CRISPR-based malaria testing on-the-fly
To achieve the goal of eradicating malaria set by the World Health Organization (WHO)’s Global Malaria Control Programme, it is critical that all local transmission of malaria parasites in defined geographic areas is eliminated. One important cornerstone on this path is the development of rapid, sensitive, and species-specific diagnostic capabilities that are useful in the low-resource settings (LRSs) of many areas with endemic malaria.

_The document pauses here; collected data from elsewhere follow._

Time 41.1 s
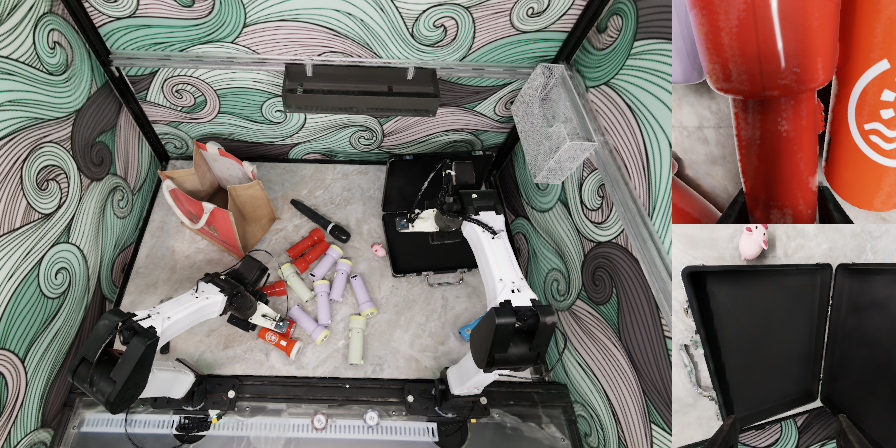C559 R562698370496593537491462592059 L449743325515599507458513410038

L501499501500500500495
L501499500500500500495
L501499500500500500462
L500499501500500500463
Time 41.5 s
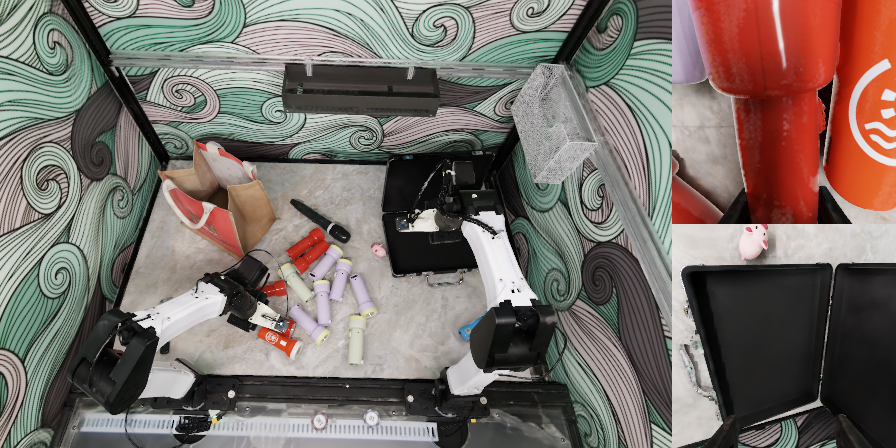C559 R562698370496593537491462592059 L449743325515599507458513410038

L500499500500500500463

Currently, the presence of the four major malaria-causing Plasmodium species P. falciparum, P. vivax, P. ovale, and P. malariae is determined by microscopic analysis of blood samples in which parasites can be detected in red blood cells, or with so-called rapid diagnostic tests for specific Plasmodium proteins (antigens).
“Unfortunately, available rapid diagnostic approaches cannot distinguish all four Plasmodium species from one other, which can be important to initiate the definitive course of treatment, and, most importantly, they are ineffective for detecting low numbers of Plasmodium parasites in asymptomatic individuals,” said Nira Pollock, M.D., Ph.D., Associate Medical Director of Boston Children’s Hospital’s Infectious Diseases Diagnostic Laboratory and Associate Professor of Pathology and Medicine at Harvard Medical School. “These ‘asymptomatic carriers’ are silent reservoirs for ongoing transmission by malaria-spreading mosquitoes and extremely important for ongoing global efforts to eradicate malaria,” added Jeffrey Dvorin, M.D., Ph.D., Associate Professor of Pediatrics at Harvard Medical School and Senior Associate Physician in Infectious Diseases at Boston Children’s Hospital.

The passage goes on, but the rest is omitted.